La actual cruz latina empieza a llamar la atención de sus agentes comerciales en el siglo III y es Clemente de Alejandría el primero que la entiende como tou Kyriakou semeiou typon o símbolo del señor. Un siglo después, es mencionada con cierta frecuencia pero sigue sin ser única… hasta el emperador Constantino y fusiona todas las cruces anteriores en un nuevo diseño, el «monograma constantiniano», que ya es parecido a la cruz actual.
Pero entiéndase que aún no estamos hablando del crucifijo sino sólo de la cruz. La marca «Jesús crucificado» todavía se demorará en aparecer. Lo hará por primera vez –pero idealizada– en una miniatura del Codex Syriacus (año 586).
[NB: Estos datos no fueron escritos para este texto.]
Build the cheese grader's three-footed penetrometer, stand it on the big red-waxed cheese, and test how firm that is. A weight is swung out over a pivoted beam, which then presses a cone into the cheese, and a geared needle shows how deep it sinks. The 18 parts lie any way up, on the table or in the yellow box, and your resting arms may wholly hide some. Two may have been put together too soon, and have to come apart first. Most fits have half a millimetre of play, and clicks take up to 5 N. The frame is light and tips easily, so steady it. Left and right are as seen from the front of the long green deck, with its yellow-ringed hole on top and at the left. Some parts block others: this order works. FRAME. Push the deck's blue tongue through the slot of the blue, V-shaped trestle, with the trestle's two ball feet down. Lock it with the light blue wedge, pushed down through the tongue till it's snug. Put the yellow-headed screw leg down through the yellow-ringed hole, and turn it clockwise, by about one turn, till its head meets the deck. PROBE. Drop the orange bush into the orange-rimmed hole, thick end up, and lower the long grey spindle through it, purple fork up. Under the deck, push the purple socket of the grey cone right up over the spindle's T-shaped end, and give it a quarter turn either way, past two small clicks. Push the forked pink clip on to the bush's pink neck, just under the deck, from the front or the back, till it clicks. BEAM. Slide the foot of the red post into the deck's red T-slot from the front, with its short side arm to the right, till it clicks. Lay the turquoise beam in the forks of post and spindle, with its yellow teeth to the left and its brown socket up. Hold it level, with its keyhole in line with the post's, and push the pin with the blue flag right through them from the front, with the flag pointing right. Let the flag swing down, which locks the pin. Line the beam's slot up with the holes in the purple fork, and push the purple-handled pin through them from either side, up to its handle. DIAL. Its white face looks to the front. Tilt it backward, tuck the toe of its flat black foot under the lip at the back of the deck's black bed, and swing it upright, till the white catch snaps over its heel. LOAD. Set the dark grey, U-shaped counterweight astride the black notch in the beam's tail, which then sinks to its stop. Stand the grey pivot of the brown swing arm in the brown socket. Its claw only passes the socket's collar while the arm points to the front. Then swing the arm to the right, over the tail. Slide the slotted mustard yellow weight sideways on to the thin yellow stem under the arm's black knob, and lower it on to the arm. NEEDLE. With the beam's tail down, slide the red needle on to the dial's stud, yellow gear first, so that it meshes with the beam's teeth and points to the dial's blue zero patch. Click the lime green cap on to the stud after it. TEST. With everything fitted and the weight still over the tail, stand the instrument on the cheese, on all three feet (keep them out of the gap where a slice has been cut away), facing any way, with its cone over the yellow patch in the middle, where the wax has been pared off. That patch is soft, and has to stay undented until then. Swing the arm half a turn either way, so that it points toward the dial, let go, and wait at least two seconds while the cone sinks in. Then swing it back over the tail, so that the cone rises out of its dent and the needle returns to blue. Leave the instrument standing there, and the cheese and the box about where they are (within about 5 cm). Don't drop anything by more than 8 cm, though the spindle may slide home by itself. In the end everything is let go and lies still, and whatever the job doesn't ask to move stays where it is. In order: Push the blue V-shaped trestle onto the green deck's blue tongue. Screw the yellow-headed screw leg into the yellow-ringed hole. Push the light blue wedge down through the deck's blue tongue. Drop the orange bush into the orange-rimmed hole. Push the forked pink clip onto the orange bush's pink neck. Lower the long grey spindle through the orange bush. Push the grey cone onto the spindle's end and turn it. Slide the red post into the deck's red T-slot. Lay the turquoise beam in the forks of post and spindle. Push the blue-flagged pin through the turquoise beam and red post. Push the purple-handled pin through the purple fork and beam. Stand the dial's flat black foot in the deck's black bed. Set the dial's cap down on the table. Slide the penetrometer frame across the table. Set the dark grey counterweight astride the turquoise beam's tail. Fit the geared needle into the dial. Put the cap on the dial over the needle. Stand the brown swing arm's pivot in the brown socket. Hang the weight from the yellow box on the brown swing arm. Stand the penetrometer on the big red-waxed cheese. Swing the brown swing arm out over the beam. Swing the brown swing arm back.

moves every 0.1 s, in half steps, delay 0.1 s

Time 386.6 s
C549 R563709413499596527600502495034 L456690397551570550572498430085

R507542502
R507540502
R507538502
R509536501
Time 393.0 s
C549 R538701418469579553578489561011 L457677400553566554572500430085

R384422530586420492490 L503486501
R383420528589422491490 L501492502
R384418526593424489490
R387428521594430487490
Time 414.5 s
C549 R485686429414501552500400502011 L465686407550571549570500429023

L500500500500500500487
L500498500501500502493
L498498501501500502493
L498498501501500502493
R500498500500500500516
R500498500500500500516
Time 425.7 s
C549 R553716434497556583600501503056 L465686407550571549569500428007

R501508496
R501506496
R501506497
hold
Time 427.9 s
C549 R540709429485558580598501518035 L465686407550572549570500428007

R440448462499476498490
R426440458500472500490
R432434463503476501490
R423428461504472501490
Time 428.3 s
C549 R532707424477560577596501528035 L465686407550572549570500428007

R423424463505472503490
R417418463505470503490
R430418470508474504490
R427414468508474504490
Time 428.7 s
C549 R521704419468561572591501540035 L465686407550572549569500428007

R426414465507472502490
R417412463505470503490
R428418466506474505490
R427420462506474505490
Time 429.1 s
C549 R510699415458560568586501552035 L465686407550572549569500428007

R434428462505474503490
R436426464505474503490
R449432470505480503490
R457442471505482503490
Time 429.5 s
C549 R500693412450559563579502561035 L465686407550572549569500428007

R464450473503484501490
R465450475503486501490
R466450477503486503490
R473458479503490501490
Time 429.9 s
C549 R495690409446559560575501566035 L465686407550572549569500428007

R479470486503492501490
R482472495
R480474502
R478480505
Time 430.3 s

La representación patibularia e hiperrealista que hoy conocemos comienza en unos mosaicos del siglo VIII con un Cristo vestido; el taparrabos le reemplazará poco después pero el crucificado todavía aparecerá vivo y sin sufrimientos hasta que, en el siglo XIII, se fijará definitivamente el logo tal y como nos alucina en la actualidad.
Conclusión: al defenestrar aquel ídolo posmoderno estábamos denunciando el fraude histórico que representa la ocultación de la primigenia cruz gamada. Simultáneamente, al pulverizar aquel móvil decorativo estábamos devolviendo a la Nada lo que siempre fue nada.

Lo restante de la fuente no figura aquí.